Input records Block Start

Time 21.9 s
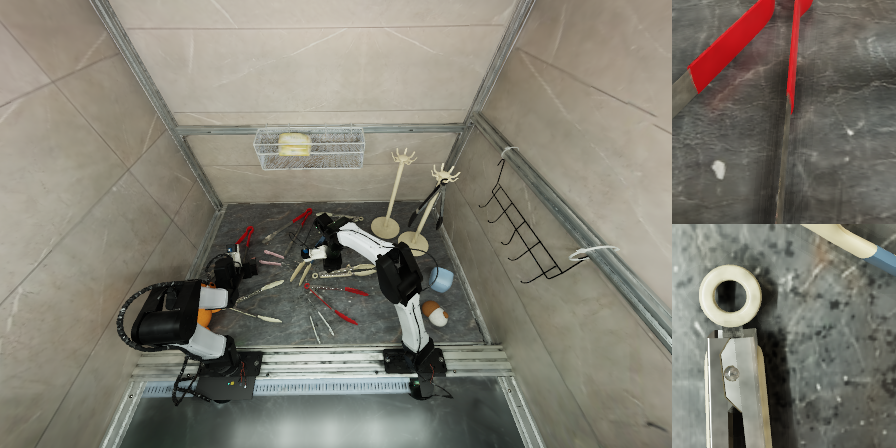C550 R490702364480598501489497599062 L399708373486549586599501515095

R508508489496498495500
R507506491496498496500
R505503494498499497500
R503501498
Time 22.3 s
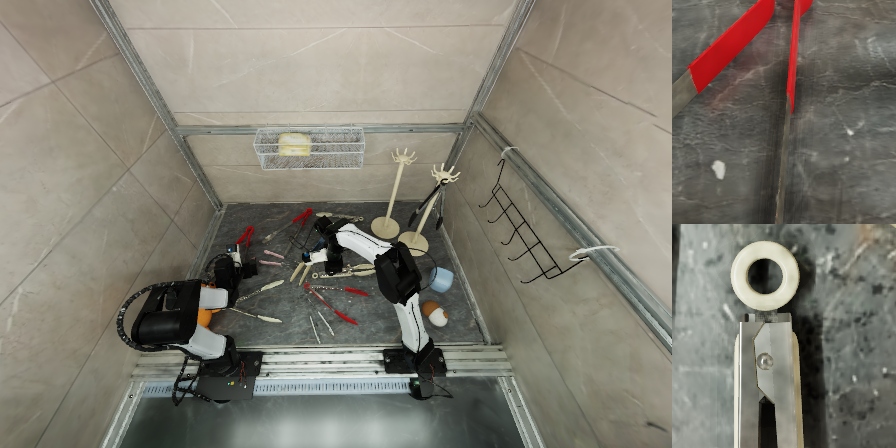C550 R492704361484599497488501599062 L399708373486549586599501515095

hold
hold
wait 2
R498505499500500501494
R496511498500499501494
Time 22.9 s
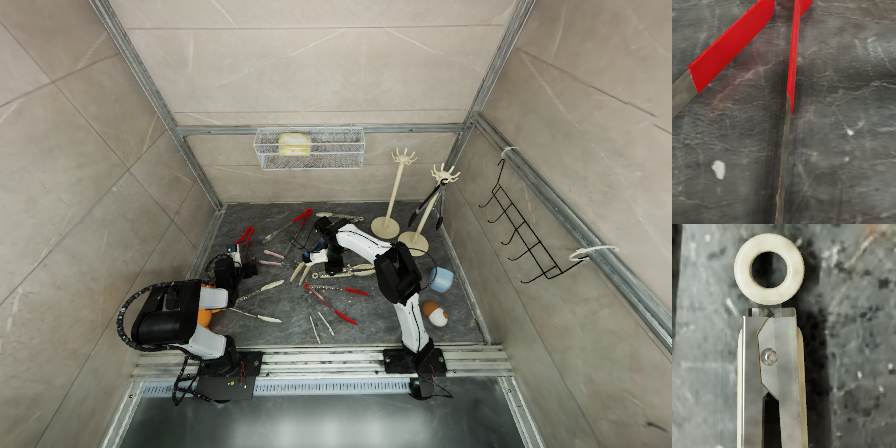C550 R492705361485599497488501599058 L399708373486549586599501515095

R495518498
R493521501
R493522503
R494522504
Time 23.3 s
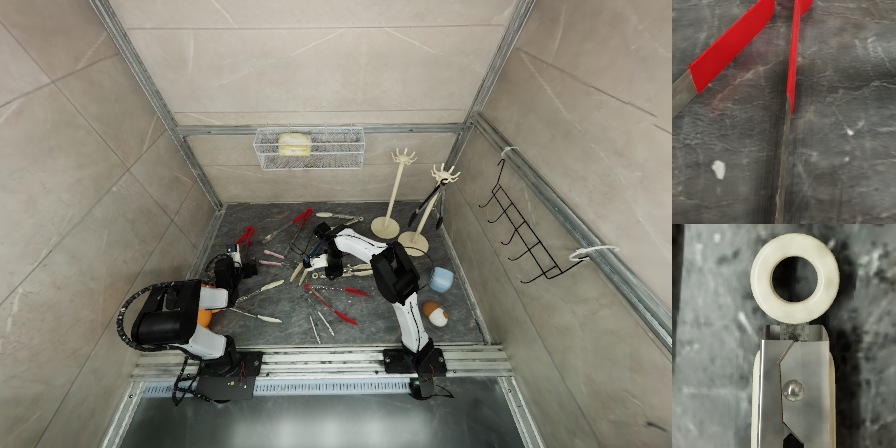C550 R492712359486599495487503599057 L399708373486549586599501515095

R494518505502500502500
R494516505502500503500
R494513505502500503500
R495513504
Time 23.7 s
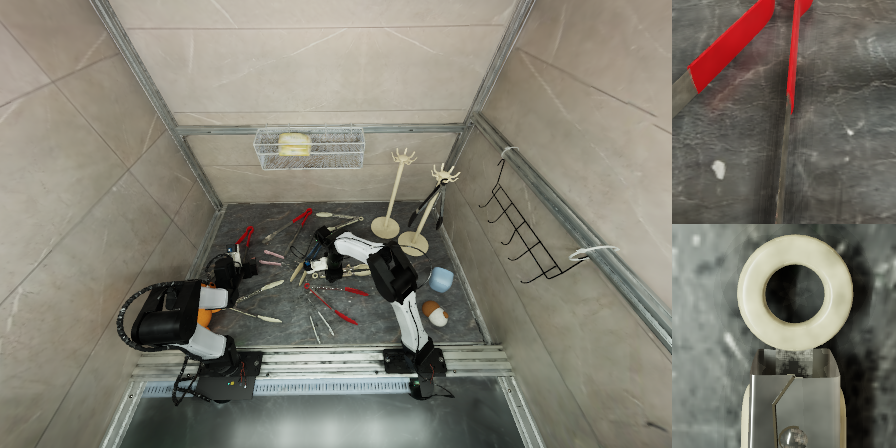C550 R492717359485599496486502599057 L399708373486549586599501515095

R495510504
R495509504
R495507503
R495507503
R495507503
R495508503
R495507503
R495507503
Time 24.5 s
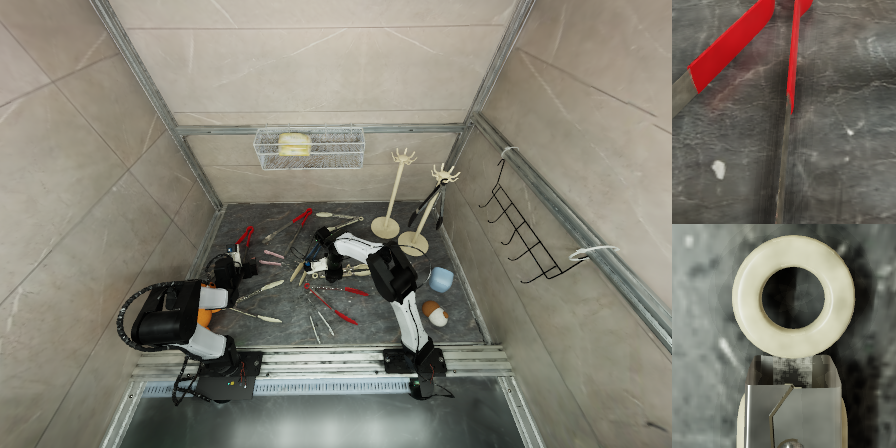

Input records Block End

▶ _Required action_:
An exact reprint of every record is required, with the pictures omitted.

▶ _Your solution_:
Time 21.9 s
C550 R490702364480598501489497599062 L399708373486549586599501515095

R508508489496498495500
R507506491496498496500
R505503494498499497500
R503501498
Time 22.3 s
C550 R492704361484599497488501599062 L399708373486549586599501515095

hold
hold
wait 2
R498505499500500501494
R496511498500499501494
Time 22.9 s
C550 R492705361485599497488501599058 L399708373486549586599501515095

R495518498
R493521501
R493522503
R494522504
Time 23.3 s
C550 R492712359486599495487503599057 L399708373486549586599501515095

R494518505502500502500
R494516505502500503500
R494513505502500503500
R495513504
Time 23.7 s
C550 R492717359485599496486502599057 L399708373486549586599501515095

R495510504
R495509504
R495507503
R495507503
R495507503
R495508503
R495507503
R495507503
Time 24.5 s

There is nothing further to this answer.